One thing that I’ve learned over the years is that the best way to learn is through playing.
And I don’t mean “how we learn X”. I mean “how we learn.”
To me, “play” is when you are trying to do something in a safe environment with rich feedback and encouragement. That describes most video games, but it describes lion cubs wrestling with and gently chomping their siblings.
It also describes school.
But only in the most abstract possible way. At least in the US. And even then, only sort of.
Standardized testing makes the stakes too high. Consequences are permanent WAY too early. You can’t play if failure is an *actual* fail state. You can’t adapt to feedback if you don’t get a chance to iterate. You can’t process criticism if you don’t feel safe.

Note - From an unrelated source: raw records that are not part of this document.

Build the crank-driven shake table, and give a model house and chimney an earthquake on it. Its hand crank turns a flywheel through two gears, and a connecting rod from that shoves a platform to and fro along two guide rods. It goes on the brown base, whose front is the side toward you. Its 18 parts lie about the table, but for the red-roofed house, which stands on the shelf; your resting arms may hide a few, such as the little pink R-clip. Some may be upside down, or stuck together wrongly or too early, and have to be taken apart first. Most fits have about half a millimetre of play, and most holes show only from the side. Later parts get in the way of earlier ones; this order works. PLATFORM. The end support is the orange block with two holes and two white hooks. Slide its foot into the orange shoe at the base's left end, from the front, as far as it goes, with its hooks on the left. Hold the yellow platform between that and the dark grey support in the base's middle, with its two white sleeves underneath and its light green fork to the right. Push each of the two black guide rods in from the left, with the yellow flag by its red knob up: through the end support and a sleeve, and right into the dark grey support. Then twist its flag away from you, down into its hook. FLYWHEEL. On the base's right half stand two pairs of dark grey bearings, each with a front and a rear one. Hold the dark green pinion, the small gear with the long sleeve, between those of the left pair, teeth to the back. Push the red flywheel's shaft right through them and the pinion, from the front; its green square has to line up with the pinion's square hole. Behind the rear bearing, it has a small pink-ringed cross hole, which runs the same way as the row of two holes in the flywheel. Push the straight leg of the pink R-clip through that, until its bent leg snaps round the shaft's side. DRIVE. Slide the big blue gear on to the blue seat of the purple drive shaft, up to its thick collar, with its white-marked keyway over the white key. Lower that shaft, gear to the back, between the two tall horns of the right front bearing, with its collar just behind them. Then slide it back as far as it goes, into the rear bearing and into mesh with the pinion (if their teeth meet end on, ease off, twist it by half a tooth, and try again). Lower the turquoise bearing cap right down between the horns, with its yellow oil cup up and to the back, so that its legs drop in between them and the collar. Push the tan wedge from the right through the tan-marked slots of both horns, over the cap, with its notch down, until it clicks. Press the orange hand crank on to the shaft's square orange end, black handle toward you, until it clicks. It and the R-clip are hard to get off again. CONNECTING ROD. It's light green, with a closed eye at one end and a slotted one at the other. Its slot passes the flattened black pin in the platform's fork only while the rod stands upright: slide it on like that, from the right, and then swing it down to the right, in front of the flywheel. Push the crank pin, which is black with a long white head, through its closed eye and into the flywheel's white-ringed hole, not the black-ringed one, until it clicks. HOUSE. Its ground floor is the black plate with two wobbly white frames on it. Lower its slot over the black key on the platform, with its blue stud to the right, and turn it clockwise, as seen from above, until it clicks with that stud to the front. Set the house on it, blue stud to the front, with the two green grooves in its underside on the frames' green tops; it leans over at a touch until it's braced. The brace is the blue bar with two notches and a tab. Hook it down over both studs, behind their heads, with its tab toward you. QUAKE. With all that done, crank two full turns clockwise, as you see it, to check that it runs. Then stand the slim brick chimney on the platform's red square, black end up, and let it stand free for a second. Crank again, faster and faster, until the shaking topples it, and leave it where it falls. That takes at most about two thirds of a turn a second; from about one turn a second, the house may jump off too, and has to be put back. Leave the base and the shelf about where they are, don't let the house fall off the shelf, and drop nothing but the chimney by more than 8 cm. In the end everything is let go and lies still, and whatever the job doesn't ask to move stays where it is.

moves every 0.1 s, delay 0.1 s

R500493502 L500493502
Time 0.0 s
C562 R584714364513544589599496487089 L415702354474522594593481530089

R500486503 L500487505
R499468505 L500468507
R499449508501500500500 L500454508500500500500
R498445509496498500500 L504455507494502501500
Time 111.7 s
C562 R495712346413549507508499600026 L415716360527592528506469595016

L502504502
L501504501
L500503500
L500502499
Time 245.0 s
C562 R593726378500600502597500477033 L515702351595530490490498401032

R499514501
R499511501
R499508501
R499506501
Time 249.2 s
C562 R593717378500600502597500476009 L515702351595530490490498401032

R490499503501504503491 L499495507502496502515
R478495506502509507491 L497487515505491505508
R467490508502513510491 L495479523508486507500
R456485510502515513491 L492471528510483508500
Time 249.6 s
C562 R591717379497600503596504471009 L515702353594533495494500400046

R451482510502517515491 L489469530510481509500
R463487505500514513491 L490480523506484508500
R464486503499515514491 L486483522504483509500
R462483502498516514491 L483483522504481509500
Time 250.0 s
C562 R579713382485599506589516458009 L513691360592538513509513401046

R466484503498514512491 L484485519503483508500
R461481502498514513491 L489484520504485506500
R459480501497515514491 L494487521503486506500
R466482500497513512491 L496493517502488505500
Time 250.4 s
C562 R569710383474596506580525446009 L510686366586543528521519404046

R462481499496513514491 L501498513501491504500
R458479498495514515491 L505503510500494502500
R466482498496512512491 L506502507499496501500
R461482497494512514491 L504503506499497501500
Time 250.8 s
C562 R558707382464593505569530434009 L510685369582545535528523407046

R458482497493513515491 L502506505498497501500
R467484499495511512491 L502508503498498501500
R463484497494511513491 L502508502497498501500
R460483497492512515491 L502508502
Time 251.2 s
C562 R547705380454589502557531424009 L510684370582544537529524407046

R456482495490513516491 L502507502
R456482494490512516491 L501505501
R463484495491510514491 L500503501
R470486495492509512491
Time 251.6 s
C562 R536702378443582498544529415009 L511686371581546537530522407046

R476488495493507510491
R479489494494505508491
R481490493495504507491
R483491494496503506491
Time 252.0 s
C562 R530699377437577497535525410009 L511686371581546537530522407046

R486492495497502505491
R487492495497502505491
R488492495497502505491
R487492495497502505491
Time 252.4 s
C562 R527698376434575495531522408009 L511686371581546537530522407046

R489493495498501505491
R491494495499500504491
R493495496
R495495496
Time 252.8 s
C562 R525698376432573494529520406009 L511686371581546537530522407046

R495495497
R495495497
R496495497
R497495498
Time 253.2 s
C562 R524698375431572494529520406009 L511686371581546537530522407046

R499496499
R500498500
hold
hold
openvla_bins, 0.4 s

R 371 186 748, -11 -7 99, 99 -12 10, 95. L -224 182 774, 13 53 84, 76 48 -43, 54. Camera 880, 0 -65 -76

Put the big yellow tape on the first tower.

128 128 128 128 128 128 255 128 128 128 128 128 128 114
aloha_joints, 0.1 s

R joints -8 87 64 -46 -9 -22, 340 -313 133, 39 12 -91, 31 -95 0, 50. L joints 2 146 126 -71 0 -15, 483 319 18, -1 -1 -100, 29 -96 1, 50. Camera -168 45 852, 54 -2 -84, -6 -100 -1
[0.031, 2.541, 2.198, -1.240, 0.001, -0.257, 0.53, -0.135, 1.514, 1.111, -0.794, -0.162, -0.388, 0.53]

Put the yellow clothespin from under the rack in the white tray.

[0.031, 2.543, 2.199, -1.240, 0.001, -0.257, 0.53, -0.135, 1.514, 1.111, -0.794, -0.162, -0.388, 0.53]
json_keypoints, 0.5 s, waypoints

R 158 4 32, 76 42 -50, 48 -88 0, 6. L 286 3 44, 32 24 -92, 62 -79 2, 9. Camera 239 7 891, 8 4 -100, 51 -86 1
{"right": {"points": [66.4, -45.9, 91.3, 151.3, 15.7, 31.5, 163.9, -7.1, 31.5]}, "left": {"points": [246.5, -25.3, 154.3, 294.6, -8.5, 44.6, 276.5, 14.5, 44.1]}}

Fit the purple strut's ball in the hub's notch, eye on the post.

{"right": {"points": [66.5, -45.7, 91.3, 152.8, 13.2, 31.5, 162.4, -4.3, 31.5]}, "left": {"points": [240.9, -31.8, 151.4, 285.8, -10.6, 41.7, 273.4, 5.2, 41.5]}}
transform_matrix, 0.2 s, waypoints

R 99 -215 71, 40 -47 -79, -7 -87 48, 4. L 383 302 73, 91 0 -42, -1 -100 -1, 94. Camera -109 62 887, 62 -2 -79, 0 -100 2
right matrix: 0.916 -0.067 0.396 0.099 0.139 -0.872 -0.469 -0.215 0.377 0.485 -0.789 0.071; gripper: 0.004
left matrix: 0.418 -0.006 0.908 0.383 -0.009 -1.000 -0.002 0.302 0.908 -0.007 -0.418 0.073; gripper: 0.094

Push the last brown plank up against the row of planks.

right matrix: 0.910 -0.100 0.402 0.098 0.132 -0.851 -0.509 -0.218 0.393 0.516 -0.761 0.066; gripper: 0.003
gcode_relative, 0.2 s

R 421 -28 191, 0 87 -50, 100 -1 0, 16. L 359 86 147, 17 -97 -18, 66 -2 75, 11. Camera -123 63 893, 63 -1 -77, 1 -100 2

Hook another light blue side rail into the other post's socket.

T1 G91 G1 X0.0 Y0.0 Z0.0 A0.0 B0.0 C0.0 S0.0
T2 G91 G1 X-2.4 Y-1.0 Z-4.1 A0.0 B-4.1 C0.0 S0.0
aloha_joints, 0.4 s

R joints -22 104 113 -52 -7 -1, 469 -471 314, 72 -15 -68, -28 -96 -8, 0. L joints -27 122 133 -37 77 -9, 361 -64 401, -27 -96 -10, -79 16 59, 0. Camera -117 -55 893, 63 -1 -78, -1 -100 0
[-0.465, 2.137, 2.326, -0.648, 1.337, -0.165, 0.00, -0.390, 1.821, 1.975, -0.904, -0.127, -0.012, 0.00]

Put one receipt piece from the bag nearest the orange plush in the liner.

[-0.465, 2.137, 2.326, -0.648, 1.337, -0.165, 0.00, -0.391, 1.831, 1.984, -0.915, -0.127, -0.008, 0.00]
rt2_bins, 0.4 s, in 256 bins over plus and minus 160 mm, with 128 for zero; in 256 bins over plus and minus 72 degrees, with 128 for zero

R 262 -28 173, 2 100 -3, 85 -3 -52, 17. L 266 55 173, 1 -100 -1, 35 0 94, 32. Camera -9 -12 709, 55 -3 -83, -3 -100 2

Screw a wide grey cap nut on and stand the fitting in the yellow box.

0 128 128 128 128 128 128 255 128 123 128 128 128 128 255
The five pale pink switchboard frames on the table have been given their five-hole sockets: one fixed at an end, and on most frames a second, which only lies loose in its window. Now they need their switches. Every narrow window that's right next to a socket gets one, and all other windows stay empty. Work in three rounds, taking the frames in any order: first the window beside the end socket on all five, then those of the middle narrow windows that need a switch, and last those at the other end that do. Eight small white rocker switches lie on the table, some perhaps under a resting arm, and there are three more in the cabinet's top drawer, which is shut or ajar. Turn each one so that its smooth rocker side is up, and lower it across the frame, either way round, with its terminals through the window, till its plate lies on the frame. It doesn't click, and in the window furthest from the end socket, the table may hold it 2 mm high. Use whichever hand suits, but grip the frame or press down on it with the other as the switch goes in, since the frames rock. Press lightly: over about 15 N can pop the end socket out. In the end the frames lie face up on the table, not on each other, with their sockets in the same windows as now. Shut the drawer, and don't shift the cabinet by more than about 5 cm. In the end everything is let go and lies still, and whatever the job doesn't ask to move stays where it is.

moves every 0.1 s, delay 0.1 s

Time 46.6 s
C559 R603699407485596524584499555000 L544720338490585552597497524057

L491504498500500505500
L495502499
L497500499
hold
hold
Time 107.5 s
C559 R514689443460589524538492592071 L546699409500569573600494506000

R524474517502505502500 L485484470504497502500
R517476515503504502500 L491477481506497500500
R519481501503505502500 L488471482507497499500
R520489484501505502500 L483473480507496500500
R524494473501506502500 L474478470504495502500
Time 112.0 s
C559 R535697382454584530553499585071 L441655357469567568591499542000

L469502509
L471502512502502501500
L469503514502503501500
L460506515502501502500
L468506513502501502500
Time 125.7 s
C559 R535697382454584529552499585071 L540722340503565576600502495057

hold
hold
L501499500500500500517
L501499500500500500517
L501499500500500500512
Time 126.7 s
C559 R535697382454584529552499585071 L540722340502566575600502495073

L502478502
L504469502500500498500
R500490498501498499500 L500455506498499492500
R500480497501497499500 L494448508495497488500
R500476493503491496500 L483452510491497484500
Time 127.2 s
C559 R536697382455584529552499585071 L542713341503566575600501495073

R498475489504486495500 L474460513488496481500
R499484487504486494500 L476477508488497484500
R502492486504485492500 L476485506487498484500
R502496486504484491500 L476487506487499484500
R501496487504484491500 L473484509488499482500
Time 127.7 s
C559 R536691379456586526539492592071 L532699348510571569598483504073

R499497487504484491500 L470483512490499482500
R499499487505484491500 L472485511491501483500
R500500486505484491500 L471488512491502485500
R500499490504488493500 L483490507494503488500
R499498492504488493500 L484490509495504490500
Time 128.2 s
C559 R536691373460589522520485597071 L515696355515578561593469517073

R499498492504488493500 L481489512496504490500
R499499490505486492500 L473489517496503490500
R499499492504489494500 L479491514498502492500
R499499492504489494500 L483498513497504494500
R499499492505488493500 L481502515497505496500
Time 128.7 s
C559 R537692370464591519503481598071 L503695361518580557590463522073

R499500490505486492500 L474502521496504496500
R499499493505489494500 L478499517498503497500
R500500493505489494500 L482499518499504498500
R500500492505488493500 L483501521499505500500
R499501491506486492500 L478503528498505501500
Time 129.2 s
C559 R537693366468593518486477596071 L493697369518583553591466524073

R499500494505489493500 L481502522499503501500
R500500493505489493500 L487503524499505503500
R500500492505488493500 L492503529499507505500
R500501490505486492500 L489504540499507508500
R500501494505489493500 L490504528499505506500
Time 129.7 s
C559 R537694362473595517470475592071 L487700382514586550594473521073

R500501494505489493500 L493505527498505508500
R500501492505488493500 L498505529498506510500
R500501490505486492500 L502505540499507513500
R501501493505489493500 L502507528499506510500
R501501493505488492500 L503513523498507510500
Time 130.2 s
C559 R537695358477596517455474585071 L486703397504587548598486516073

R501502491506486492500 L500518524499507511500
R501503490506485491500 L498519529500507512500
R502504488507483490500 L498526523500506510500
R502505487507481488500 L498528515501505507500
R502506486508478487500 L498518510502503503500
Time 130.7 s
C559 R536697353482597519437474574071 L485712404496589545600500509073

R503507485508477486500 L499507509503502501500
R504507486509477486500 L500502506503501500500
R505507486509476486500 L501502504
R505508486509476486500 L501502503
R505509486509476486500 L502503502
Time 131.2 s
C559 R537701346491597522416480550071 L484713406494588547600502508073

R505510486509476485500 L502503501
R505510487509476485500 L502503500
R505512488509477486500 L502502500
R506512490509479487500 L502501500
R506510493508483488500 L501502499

Students have little room for experimentation or exploration. The actual mechanics of the game are often incredibly uninteresting. It’s all cerebral and abstract, and there’s little physical engagement in subjects that aren’t explicitly physical.
It’s weird that “school” is how we’ve standardized “learning”, and that we smash kids into rows of chairs so early throughout their most formative years and that most of the feedback they get is *punishment* or *failure* for trying new things.
It’d be interesting to contemplate a more play-oriented learning process. I know some other countries do a much better job of this. And as someone who did well in the “traditional” schooling methods, it’s taken me a really long time to realize how *weird* it is that this is how we do it.